Memperdalam Kembali Teknik Identifikasi, Analisis, dan Mitigasi Risiko Kredit Sesuai Regulasi Terkini Melalui Simulasi dan Studi Kasus Industri Perbankan.
Lingkungan ekonomi global yang fluktuatif dan disrupsi teknologi finansial (fintech) telah meningkatkan kompleksitas risiko kredit di sektor perbankan dan jasa keuangan. Perubahan regulasi dari Otoritas Jasa Keuangan (OJK) menuntut profesional risiko untuk terus memperbarui pengetahuan dan metodologi analisis. Keterampilan dalam menilai kesehatan debitur, baik korporasi maupun ritel, menjadi kunci dalam menjaga portofolio kredit yang sehat dan menekan angka kredit macet (non-performing loan/NPL).

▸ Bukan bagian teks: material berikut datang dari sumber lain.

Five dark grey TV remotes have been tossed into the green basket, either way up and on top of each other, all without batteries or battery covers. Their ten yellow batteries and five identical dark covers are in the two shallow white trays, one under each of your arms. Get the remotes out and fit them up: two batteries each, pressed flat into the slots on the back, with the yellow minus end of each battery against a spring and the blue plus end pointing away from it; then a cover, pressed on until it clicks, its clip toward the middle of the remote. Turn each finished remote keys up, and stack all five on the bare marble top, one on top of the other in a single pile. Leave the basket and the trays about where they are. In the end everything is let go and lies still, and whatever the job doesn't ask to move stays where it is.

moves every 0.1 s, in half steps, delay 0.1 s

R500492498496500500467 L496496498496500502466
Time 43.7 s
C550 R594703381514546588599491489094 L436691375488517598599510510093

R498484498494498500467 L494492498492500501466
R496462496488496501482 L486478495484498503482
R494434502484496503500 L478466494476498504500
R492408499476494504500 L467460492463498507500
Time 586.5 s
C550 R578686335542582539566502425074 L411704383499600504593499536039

Data dari industri perbankan menunjukkan bahwa lembaga keuangan dengan penerapan manajemen risiko kredit yang robust cenderung lebih resilien menghadapi gejolak ekonomi. Risiko kredit tidak hanya terletak pada kegagalan bayar, tetapi juga pada ketidaktepatan penilaian (miskalibrasi) terhadap kemampuan bayar debitur serta lemahnya struktur pengamanan (collateral) kredit. Pelatihan ini dirancang untuk menjawab tantangan tersebut dengan pendekatan yang aplikatif.
Pemahaman mendalam tentang prinsip 5C of Credit (Character, Capacity, Capital, Collateral, Condition) serta kemampuan melakukan stress testing terhadap profil debitur menjadi kebutuhan mendesak. Pelatihan ini menjadi wadah penyegaran bagi para profesional yang telah memiliki sertifikasi BSMR untuk mengupdate pengetahuannya dengan studi kasus dan skenario terkini, memastikan kompetensi yang dimiliki tetap relevan dan efektif dalam menganalisis dan mengelola risiko kredit.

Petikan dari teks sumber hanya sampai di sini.